IT pros give tips on project management

A recent conference saw plenty of sage advice given

Board executives often approve IT projects without fully understanding them, which is why organisations need to establish a Project Management Office (PMO), says Chris Gillies, a former CIO of the Bank of Melbourne.

Speaking at the IT Project Portfolio Management conference in Sydney earlier this month, Gillies said a PMO provides transparency by using common methodologies to evaluate projects.

“Project failure can be reduced if common evaluation methods are used [because] board executives often approve projects without fully understanding them,” he said.

“A successful PMO handles end-to-end all types of projects from all areas of the business and constantly reviews them to make sure they don’t become a burden.”

Gillies also claimed an effective PMO will reduce IT project costs by as much as 30%.

She also went on to say that CIOs are often blamed for failed project governance, although governance and strategic management are boardroom responsibilities.

Her observations are based on 35 years of IT industry experience.

“PMOs work because they have clearly defined roles, relevant IT information that can be understood by everyone and definitive accountability where decision makers are identified,” she said.

According to Gillies, a PMO should be a single entity which controls all areas of project management such as strategy management, where board members determine business needs; programme management, with group activities in logical order to achieve clear business outcomes; and portfolio management, which lists current and pending projects to optimise enterprise value.

She said PMOs determine project value through assessing dependencies, the risks of commencing or blocking a project, TCO, application performance and project capacities.

Paul Campbell, IT director at the Australian Catholic University (ACU) and former project manager for the Commonwealth Bank, said trust between the board, executives and the CIO is a crucial triangle in the development of a successful PMO.

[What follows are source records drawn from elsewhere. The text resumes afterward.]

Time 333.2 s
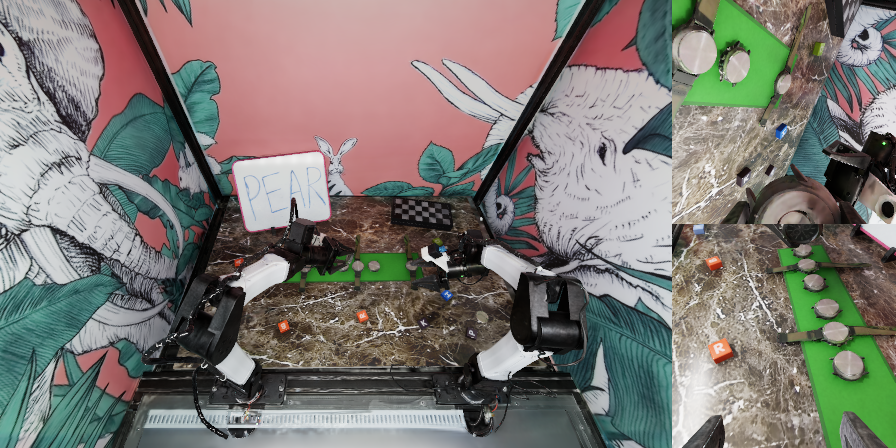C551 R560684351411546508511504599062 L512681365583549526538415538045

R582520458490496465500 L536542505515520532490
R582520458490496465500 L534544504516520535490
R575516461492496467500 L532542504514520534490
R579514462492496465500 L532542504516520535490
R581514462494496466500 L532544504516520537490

“Trust can be built if IT consults all project stakeholders thoroughly, develops roadmaps, and uses common documentation and methodologies,” Campbell said.

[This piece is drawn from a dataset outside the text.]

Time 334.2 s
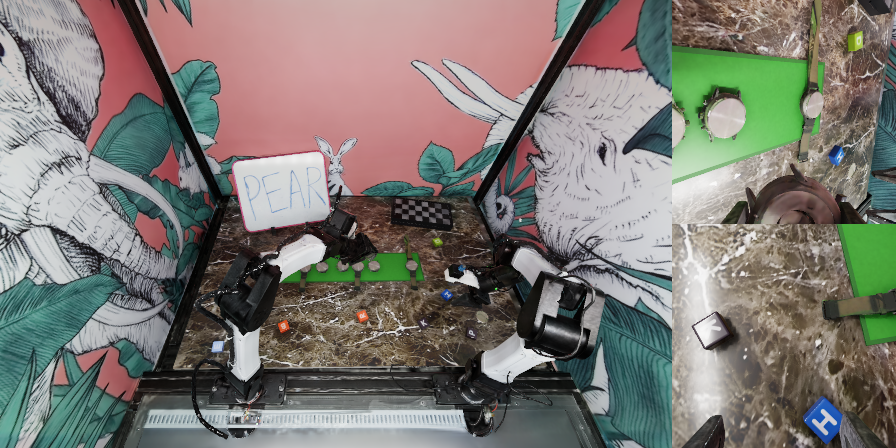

“[A PMO] should use one common tool, one database, a glossary and there should be training and information sessions for stakeholders.”

He warned business to never outsource project management because poor project management affects all business processes.

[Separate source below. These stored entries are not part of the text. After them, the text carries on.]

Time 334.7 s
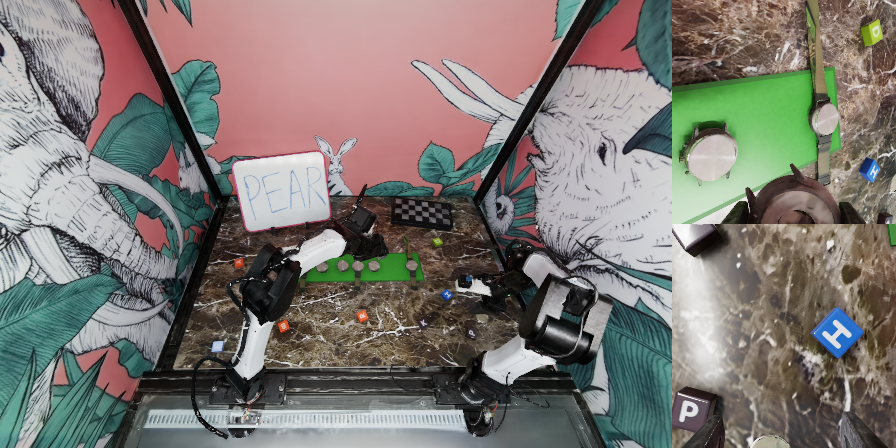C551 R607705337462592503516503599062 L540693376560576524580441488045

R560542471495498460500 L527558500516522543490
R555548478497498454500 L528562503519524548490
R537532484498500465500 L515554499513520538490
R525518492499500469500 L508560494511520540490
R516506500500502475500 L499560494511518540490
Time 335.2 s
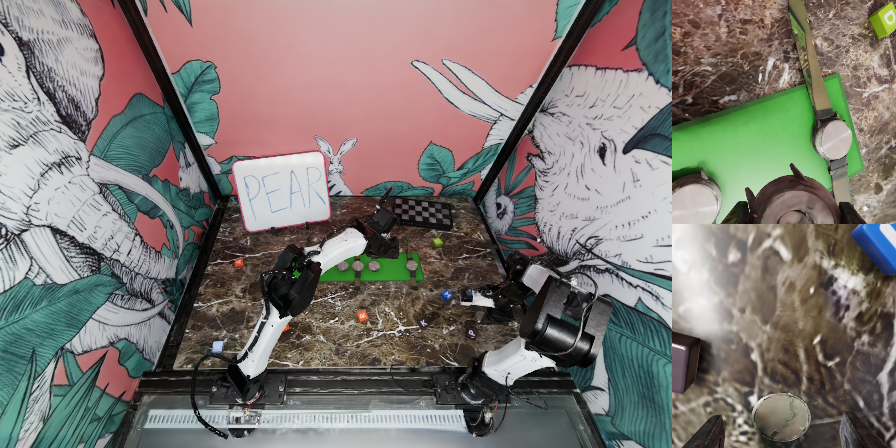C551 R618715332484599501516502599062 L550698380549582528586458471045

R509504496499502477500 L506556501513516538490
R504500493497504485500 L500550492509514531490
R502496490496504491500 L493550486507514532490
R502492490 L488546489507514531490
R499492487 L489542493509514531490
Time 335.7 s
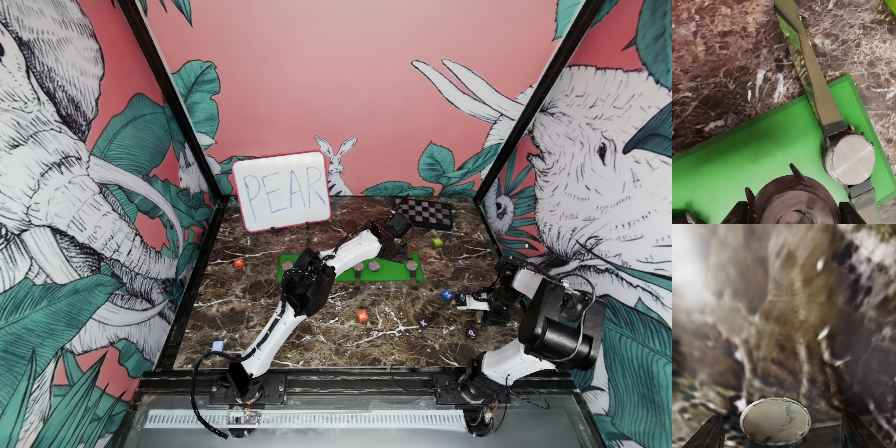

Campbell, who has worked on multiple projects for ACU and law firm Clayton Utz, recommends using scorecards listing the top five projects of each department in terms of costs, schedules, and priorities.

Peter Harrison, consulting director of enterprise value management for Fujitsu Consulting Australia-New Zealand, said costs should only be cut after real value has been properly identified.

“Only cut costs when you understand what generates value and where, because there is a typical disconnect between management of projects, operations, strategy and architecture,” Harrison said.

He cited an IBM survey that found 40% of IT spend is lost due to problems in project management. “Up to 90% of IT spend is used running the business [and] this needs to move to transforming the business when thinking of building a PMO,” Harrison added.